Chapter 21: Domain-Specific Agents
Domain-Specific Agents in Building Agentic AI Systems.
Learning Objectives
By the end of this chapter, you will be able to:
- Explain the agentic AI concept behind Domain-Specific Agents.
- Apply Domain-Specific Agents to design reliable, production-grade agent systems.
- Recognize operational trade-offs in tool use, orchestration, safety, and cost.
Chapter 21: Domain-Specific Agents
Coding, research, computer-use, data analysis, and high-stakes domains
Domain Constraints Change Everything
A general-purpose agent design from Chapter 2 is the starting point, but each domain introduces unique constraints: specific tools, safety requirements, user expectations, regulatory obligations, and failure modes. This chapter covers the major categories.
| Domain | Primary Capability | Key Constraint | Benchmark |
|---|---|---|---|
| Coding | Code generation, test execution, bug fixing | Must run in sandboxed environment; test-driven verification | SWE-bench (% issues resolved) |
| Deep Research | Multi-source retrieval, synthesis, citation | Accuracy and source attribution; must not hallucinate facts | GAIA, BrowseComp |
| Computer-Use | UI navigation, form filling, screenshot-based control | Slow; brittle to UI changes; high error cost on write actions | WebArena, OSWorld |
| Data Analysis | SQL queries, pandas, visualization generation | Data privacy; correct statistical interpretation | DS-1000, BIRD |
| Customer Support | Triage, FAQ, escalation, CRM integration | Cannot make promises; must escalate edge cases | Business-specific KPIs |
| Healthcare / Legal | Information retrieval, document analysis | Regulatory compliance; cannot give medical/legal advice directly | Domain-specific, human-in-loop required |
Coding Agents
Coding agents are among the most mature and commercially deployed category. Claude Sonnet on SWE-bench (verified) reached 49% issue resolution in 2024; Devin 2 and similar systems reach 55%+ in 2025. The test suite is the verifier, making these agents ideal for RLVR fine-tuning (Chapter 20).

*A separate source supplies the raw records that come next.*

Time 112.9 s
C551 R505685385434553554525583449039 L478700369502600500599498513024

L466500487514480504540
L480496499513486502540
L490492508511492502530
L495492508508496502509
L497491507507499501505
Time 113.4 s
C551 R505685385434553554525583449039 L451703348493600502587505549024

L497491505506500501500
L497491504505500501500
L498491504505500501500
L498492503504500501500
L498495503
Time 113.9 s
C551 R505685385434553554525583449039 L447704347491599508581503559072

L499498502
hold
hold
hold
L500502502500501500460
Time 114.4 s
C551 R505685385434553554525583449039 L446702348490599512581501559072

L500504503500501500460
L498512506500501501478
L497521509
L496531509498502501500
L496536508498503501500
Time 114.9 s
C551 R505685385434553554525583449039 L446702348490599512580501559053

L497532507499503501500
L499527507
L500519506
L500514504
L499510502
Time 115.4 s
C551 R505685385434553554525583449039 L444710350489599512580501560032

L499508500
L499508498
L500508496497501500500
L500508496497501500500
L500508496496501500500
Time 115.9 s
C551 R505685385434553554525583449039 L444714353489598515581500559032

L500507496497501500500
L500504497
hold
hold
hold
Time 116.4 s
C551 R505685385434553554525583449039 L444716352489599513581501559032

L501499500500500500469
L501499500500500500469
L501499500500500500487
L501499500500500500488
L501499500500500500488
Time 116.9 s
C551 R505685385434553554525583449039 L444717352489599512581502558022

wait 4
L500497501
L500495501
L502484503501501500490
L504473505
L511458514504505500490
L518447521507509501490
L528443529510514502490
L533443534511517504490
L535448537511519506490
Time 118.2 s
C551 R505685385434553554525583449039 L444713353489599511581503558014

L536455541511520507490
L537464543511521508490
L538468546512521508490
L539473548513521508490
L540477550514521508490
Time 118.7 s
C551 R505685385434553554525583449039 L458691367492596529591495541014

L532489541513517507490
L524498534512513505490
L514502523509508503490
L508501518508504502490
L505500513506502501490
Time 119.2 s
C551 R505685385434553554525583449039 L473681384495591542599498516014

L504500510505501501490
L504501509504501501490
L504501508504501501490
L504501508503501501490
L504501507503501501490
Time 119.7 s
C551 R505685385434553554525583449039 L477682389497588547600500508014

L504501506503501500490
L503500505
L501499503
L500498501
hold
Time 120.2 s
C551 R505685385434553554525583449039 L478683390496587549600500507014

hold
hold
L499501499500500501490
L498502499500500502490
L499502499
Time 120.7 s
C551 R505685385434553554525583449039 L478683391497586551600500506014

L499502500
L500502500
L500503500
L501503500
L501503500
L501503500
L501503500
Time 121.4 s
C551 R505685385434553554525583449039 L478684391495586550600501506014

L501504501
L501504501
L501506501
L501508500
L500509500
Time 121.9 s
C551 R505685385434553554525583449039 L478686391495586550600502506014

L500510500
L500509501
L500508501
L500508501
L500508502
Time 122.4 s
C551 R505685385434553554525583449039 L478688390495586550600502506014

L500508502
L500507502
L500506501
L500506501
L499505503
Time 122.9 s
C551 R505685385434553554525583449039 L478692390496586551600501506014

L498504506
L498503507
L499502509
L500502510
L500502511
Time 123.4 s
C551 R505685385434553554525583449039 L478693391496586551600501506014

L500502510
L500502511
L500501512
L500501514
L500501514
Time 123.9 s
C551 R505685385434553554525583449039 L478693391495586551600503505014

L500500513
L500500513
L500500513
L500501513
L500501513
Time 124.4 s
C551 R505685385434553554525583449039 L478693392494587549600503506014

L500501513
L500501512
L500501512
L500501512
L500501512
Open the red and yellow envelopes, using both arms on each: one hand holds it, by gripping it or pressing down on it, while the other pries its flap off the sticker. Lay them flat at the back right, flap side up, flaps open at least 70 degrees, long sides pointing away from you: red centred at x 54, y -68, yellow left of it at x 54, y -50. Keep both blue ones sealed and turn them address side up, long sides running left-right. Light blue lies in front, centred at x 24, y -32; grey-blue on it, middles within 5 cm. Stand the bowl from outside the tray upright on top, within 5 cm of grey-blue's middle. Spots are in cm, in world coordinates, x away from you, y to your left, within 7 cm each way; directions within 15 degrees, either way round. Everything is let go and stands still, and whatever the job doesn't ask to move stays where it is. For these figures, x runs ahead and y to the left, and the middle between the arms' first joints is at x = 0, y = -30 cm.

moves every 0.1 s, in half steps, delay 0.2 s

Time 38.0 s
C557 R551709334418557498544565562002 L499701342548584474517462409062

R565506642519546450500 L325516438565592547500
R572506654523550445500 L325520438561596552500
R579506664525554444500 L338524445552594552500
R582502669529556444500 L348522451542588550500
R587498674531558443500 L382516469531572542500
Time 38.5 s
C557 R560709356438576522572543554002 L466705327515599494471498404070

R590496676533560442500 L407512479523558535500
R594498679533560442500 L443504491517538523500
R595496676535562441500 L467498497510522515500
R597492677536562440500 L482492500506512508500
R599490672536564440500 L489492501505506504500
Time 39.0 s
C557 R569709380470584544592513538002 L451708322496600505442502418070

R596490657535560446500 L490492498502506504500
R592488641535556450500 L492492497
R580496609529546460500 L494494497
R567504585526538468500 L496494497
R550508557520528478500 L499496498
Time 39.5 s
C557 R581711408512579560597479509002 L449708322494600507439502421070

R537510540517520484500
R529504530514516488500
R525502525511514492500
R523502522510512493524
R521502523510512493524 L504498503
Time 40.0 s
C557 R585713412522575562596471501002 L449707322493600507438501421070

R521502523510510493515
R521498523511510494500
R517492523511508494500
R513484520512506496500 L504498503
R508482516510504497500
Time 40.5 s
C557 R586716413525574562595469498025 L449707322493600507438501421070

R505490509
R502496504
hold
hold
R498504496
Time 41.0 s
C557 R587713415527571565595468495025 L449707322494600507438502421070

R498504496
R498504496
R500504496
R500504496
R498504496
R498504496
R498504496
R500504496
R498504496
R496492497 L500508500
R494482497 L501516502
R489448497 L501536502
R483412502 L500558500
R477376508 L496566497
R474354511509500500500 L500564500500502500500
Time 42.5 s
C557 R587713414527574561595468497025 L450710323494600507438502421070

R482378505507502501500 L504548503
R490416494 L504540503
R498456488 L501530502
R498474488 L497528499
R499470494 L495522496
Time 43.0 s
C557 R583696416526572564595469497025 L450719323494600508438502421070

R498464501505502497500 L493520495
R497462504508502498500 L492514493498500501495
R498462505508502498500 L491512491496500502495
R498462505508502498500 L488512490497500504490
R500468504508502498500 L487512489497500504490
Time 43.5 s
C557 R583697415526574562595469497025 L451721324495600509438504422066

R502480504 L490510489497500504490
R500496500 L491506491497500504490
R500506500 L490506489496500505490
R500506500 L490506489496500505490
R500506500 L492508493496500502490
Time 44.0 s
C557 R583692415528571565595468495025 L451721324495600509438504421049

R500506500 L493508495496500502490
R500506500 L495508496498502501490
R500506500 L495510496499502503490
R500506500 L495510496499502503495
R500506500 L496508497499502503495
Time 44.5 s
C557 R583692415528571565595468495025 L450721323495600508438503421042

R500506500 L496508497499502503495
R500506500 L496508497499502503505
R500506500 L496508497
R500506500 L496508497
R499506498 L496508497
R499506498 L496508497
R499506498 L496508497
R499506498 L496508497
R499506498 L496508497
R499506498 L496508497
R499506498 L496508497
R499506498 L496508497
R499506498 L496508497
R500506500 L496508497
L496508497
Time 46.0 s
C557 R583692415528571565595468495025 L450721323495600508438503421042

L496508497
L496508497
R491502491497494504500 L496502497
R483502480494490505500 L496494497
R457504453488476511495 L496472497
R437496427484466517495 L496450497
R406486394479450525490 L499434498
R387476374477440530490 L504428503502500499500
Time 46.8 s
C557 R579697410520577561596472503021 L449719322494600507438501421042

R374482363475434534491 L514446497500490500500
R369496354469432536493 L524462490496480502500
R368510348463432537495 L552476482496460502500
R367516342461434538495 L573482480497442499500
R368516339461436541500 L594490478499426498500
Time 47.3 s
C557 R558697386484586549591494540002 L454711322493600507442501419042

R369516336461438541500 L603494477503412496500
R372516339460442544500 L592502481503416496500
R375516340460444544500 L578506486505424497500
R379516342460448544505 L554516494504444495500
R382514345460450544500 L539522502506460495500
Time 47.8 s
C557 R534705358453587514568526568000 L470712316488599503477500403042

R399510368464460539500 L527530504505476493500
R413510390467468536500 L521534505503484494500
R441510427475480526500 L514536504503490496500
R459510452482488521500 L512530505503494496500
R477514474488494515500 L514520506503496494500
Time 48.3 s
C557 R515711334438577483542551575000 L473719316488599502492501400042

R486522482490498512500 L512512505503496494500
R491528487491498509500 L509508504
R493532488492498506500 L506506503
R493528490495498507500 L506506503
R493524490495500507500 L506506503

Key engineering decisions for coding agents
Deep Research Agents
Research agents (Perplexity Deep Research, ChatGPT Deep Research, OpenAI o3 + search) synthesize multi-source information into comprehensive reports. The central challenge is source attribution — preventing hallucination by ensuring every factual claim is backed by a retrieved source.
Decompose into sub-queries
N agents, N sub-queries
Verified facts + citations
Report with inline citations
Common failure: citation hallucination
The agent cites a real URL but attributes a claim to it that does not appear in the source. Mitigation: after synthesis, run a citation verification pass — for each cited claim, retrieve the source and verify the claim appears in it. Flag or remove uncorroborated claims.
High-Stakes Domains: Healthcare & Legal
Agents in regulated domains face hard constraints that do not apply to general assistants. Understanding these constraints prevents both regulatory risk and harm to end users.
Healthcare Agent Constraints
- Cannot diagnose or prescribe — can only provide general information
- Must disclose AI-generated nature of responses
- HIPAA: no storage of PHI without patient consent and encryption
- Must recommend professional consultation for symptoms
- Audit trail required for all interactions
- Human-in-the-loop for any clinical decision support
Legal Agent Constraints
- Cannot provide specific legal advice — only general legal information
- Unauthorized practice of law (UPL) risk varies by jurisdiction
- Confidentiality obligations if user shares privileged information
- Must cite jurisdiction-specific statutes, not generalizations
- Attorney supervision required for client-facing applications in most jurisdictions
The deployment boundary is not a technical decision
For healthcare and legal agents, the line between "providing information" and "practicing medicine/law" is a legal question, not an engineering one. Always consult a domain expert or compliance officer before deploying in these fields. The regulatory landscape is also rapidly changing in response to AI agent deployments.
The safest high-stakes pattern
Design the agent to: (1) gather information efficiently (replacing the tedious parts), (2) present structured findings to a human expert, and (3) let the human make the final decision. This "research and present" pattern avoids direct decision-making while still providing significant efficiency gains.
Chapter 21 Quiz
1. Why is SWE-bench particularly well-suited for evaluating coding agents?
2. What is "citation hallucination" in research agents?
3. What is the recommended deployment pattern for agents in regulated healthcare/legal domains?